I'm working on some SNP analyses using GATK Haplotype Caller. In my initial test, with just 35 samples, I was getting over 350,000 SNPs. However, when I added in more samples this reduced. With my entire set of over 200 samples, it's barely over 1000, though if I cut about half of those out it's closer to 10,000. These are a conglomeration from 4 different data sets, but my original data set included two of the most different collection practices. I can't find anything in the documentation that seems to explain why this would happen, considering I've tried with the GVCF mode and got similar results. I'm imagining it's some outcome of the method of variant calling, but I want to make sure. Could anyone explain what could be causing this?
You should start a thread of GATK Forums and link to it here. I recall exploring this topic a few years ago, when we discovered that the batch size affected the number of variants called, and it gave us a little doubt on the n+1 logic that GVCF files enable.

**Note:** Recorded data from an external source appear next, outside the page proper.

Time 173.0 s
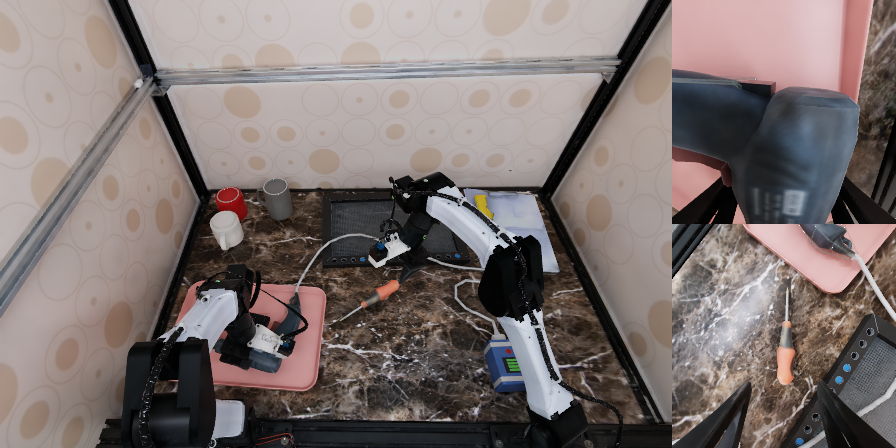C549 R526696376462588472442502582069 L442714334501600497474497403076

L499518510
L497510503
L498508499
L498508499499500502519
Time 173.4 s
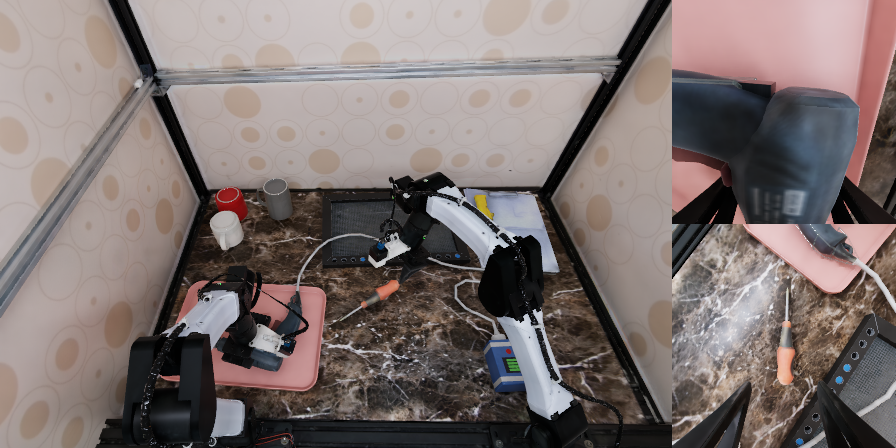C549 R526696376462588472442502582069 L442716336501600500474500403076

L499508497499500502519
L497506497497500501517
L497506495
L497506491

Eliminate all the filters (if you have any) in your pipeline and if the results differ even then, start a thread on GATK Forums
Sounds like a good idea. This is before filtration but I have a couple more things I'm trying this evening and if they don't pan out I'll post on GATK tomorrow and report back. In the meantime, do we still have an archive of the other discussion? I'd love to see what logic people came up with.
I don't recall initiating a conversation on GATK Forums, unfortunately. We were collaborating with Broad and it was easier to speak to my colleague who worked for both Broad and my team. There were a few emails exchanged but I don't have a record of them now. I'm sorry!
As an update, I did post this on GATK forum https://gatkforums.broadinstitute.org/gatk/discussion/24163/larger-sample-sizes-are-reducing-snps-dramatically
However, I noticed looking through some VCF files that the caller is only registering chromosome 1 so my new challenge is tracking that down.